Rep. James Clyburn: Mother Emanuel shooting ‘started a reexamination of what this country is and what this country could be’

Majority whip and longtime Democratic Party leader James Clyburn joins Yahoo News Editor in Chief Daniel Klaidman and Chief Investigative Correspondent Michael Isikoff to discuss the five-year anniversary of the Mother Emanuel AME church shooting that left nine people dead at the storied African-American house of worship.

Video transcript

JAMES CLYBURN: The 17th of June, Wednesday, marks the fifth anniversary of that horrific event. And it was the response to that event on two fronts that I think instructs us about this five-year anniversary.

Number one, the response of the police. Two days after that shooting, this 21-year-old self-professed white supremacist who went into that church, invaded a Bible study, killed nine people, went up to North Carolina, and was arrested-- when he was arrested, all the videotapes show that several policemen approach his automobile. And when they did, the automobile stopped.

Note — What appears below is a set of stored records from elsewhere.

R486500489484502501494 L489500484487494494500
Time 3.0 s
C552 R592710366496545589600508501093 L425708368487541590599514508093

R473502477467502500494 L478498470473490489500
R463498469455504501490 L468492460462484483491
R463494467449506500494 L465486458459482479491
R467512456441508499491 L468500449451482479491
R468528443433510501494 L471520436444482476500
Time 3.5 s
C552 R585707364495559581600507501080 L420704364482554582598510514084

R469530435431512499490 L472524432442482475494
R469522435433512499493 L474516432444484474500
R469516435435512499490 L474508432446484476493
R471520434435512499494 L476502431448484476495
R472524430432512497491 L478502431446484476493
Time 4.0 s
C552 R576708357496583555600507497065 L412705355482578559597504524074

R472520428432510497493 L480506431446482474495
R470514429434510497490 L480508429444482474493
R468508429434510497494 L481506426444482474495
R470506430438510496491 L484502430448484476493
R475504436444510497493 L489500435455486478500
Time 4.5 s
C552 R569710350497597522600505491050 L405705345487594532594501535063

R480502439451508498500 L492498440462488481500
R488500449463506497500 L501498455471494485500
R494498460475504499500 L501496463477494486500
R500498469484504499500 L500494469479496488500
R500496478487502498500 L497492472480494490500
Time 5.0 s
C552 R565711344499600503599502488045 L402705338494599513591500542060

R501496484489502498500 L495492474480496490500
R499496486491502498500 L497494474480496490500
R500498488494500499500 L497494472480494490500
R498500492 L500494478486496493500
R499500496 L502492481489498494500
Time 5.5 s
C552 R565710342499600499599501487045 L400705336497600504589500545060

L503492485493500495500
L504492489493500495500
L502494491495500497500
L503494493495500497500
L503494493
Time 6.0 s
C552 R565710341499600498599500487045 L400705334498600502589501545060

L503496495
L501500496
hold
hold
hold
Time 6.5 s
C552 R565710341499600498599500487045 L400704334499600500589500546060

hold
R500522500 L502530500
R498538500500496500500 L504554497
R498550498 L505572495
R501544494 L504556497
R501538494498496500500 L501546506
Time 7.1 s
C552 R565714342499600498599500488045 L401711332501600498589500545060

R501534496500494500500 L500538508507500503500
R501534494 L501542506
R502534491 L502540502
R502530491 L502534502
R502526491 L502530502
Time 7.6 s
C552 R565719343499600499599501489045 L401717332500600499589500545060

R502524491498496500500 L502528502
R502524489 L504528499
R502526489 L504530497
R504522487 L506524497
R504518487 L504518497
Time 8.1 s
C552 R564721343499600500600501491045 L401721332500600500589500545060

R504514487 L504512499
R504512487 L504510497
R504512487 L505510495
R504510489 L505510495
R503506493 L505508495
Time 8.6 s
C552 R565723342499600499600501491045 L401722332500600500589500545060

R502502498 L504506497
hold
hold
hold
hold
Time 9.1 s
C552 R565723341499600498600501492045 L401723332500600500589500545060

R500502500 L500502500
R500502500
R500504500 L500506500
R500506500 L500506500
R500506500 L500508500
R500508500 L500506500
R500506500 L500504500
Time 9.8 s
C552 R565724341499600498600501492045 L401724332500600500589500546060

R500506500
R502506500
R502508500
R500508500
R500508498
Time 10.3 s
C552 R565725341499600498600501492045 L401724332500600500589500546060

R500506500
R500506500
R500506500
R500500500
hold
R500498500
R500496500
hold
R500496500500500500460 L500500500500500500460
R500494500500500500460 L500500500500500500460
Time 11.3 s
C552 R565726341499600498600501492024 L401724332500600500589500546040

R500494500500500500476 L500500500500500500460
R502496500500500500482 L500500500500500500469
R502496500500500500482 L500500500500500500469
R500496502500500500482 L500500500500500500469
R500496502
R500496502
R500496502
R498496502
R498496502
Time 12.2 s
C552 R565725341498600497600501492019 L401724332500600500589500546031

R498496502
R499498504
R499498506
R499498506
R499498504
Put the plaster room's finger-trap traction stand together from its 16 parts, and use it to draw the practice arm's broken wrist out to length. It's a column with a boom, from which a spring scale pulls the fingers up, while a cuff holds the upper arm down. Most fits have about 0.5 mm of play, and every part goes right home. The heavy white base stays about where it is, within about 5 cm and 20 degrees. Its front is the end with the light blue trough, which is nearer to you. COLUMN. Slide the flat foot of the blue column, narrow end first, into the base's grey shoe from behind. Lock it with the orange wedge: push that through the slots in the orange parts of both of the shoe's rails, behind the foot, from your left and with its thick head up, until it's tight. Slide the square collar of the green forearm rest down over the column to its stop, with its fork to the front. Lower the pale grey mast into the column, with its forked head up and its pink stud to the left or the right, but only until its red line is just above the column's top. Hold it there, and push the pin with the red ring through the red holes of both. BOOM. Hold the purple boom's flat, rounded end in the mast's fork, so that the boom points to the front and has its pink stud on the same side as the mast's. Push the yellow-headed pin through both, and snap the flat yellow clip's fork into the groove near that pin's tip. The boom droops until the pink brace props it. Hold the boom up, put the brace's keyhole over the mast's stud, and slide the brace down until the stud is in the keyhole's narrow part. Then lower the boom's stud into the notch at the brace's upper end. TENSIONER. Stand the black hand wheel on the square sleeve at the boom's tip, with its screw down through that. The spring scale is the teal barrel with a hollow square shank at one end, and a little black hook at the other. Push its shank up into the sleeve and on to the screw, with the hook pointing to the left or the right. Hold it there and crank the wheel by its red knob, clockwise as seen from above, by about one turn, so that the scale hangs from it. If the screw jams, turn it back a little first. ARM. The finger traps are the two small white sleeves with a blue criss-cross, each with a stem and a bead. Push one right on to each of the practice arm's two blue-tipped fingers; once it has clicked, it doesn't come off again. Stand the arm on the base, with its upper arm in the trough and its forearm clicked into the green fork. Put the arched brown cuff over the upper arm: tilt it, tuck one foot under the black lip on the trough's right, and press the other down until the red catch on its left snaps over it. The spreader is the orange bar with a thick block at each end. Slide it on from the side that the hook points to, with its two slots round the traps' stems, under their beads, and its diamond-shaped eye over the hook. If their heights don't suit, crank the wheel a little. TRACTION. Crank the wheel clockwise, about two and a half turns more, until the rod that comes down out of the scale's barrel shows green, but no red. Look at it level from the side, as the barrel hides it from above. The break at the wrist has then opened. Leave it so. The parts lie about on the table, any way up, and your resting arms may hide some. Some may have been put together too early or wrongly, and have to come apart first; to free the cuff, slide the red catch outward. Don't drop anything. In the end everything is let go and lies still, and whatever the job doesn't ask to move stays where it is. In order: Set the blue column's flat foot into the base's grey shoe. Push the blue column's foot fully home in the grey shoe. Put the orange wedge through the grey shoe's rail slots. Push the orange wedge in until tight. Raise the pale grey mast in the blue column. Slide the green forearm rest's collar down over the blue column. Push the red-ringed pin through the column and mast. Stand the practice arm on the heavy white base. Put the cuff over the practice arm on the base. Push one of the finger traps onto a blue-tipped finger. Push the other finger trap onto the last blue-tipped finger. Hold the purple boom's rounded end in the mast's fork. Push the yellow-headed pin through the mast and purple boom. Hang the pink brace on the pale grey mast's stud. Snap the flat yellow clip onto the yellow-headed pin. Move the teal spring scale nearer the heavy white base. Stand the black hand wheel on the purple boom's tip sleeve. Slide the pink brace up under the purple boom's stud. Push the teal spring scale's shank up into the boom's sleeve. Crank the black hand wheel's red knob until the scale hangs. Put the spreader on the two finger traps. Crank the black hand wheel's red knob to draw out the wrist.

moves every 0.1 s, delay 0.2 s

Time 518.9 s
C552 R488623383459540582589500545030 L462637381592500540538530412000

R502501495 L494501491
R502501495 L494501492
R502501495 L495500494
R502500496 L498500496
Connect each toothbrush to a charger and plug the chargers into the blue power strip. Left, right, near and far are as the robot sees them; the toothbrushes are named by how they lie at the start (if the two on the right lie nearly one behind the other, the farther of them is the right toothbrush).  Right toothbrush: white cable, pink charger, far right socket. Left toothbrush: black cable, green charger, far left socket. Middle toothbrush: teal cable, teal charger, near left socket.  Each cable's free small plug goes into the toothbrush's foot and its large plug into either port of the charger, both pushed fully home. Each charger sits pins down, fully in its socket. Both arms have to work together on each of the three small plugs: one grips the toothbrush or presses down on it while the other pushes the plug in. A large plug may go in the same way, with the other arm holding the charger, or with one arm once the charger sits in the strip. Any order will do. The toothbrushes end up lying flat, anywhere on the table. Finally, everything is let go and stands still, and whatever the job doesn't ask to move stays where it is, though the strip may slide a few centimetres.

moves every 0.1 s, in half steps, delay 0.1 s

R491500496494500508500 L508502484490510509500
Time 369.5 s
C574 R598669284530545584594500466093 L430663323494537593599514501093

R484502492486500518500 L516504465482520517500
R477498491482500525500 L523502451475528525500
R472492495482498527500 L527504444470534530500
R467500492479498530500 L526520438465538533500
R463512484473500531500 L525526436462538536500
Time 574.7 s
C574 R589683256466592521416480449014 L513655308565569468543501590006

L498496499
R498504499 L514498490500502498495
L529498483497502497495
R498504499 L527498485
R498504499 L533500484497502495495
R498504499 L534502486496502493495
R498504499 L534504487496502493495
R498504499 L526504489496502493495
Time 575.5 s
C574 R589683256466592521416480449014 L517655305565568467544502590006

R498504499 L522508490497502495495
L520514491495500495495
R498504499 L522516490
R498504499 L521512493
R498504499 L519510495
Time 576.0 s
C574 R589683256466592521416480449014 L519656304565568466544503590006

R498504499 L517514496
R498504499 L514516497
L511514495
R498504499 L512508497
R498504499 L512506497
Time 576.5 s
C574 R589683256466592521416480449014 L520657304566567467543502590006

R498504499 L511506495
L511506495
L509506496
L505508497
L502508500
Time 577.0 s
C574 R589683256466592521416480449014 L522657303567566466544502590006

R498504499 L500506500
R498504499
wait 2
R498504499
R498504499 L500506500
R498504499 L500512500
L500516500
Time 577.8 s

And as they arrested him, though they had their guns drawn at the beginning, they [? re-hosted ?] their guns. And they took him out of the car in a very civil way. When he was thirsty, they gave him water. He said he was hungry, and they took him to a Burger King before taking him back to Charleston to face justice. That's the first instruction on how to conduct an arrest.

The second bit of instruction, I think, came after, at the hearing, when those family members looked at this guy, who had just murdered their family and friends, and they said they forgave him. That, to me, started a reexamination of what this country is and what this country could be.